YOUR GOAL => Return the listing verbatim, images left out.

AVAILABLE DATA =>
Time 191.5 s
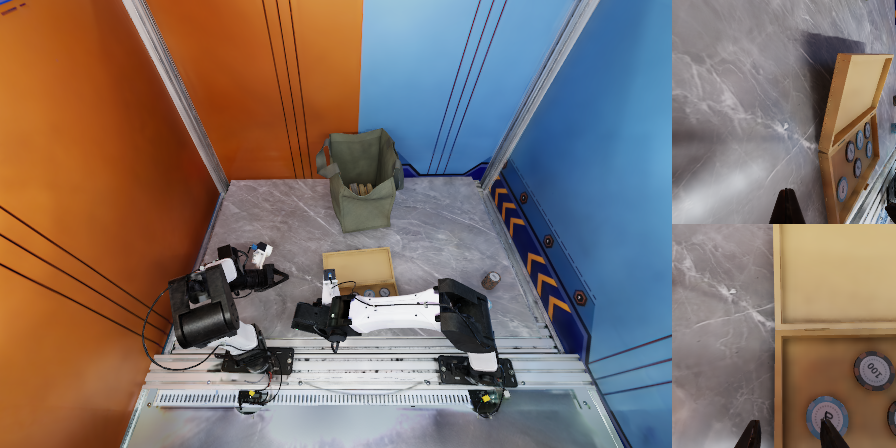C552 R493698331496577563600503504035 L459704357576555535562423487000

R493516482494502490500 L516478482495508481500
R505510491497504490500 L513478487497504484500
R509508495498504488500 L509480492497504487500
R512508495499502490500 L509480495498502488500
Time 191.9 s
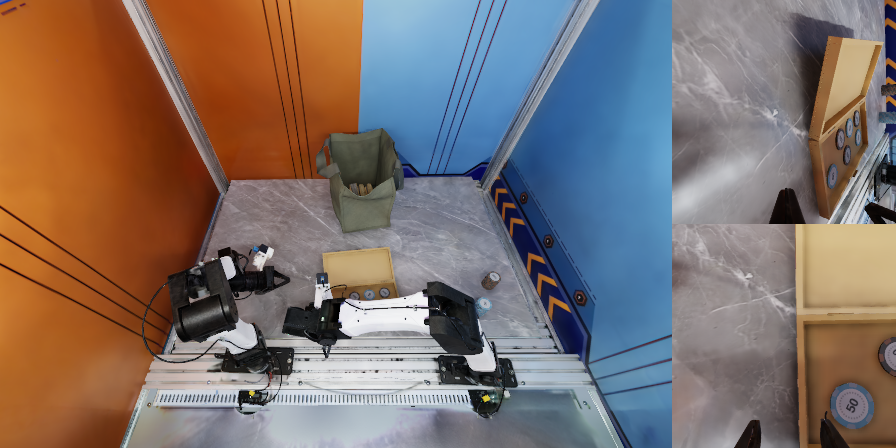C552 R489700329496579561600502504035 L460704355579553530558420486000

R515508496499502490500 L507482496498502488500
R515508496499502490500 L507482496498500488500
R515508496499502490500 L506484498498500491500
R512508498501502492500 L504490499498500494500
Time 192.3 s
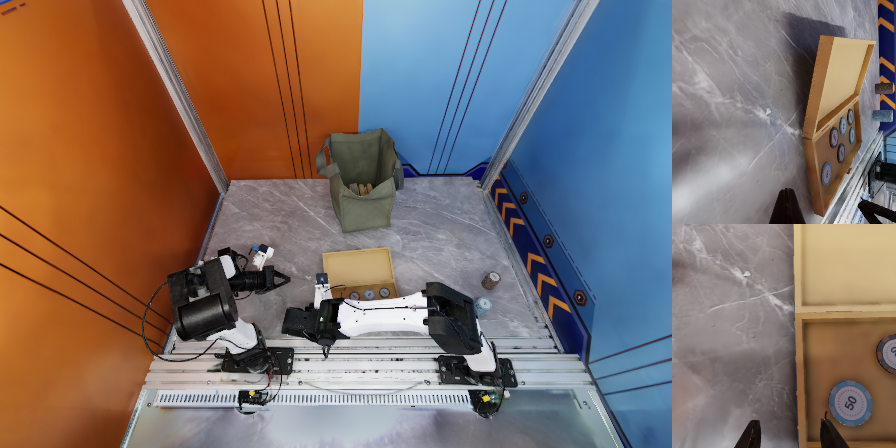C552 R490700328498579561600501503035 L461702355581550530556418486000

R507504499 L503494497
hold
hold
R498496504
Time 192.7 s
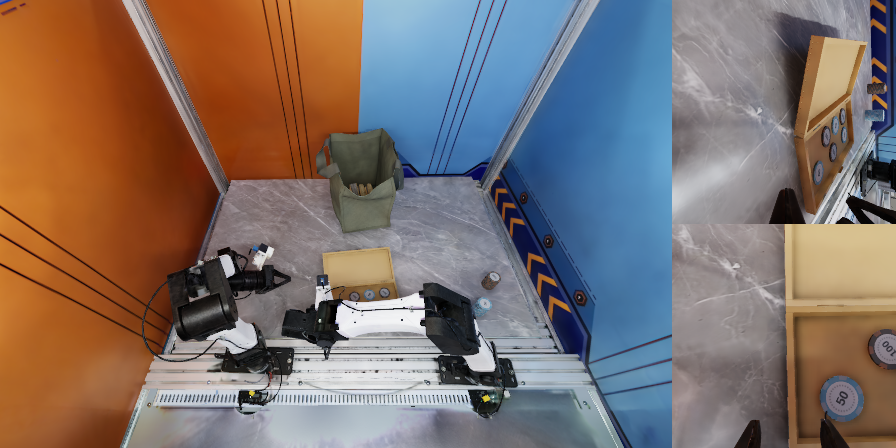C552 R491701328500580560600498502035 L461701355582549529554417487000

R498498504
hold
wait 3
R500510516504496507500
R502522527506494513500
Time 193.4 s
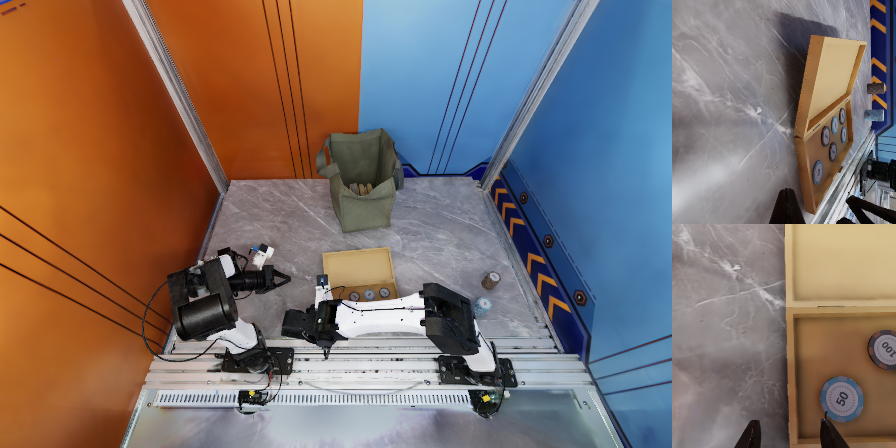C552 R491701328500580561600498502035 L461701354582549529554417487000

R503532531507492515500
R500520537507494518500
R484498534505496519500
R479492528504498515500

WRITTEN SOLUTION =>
Time 191.5 s
C552 R493698331496577563600503504035 L459704357576555535562423487000

R493516482494502490500 L516478482495508481500
R505510491497504490500 L513478487497504484500
R509508495498504488500 L509480492497504487500
R512508495499502490500 L509480495498502488500
Time 191.9 s
C552 R489700329496579561600502504035 L460704355579553530558420486000

R515508496499502490500 L507482496498502488500
R515508496499502490500 L507482496498500488500
R515508496499502490500 L506484498498500491500
R512508498501502492500 L504490499498500494500
Time 192.3 s
C552 R490700328498579561600501503035 L461702355581550530556418486000

R507504499 L503494497
hold
hold
R498496504
Time 192.7 s
C552 R491701328500580560600498502035 L461701355582549529554417487000

R498498504
hold
wait 3
R500510516504496507500
R502522527506494513500
Time 193.4 s
C552 R491701328500580561600498502035 L461701354582549529554417487000

R503532531507492515500
R500520537507494518500
R484498534505496519500
R479492528504498515500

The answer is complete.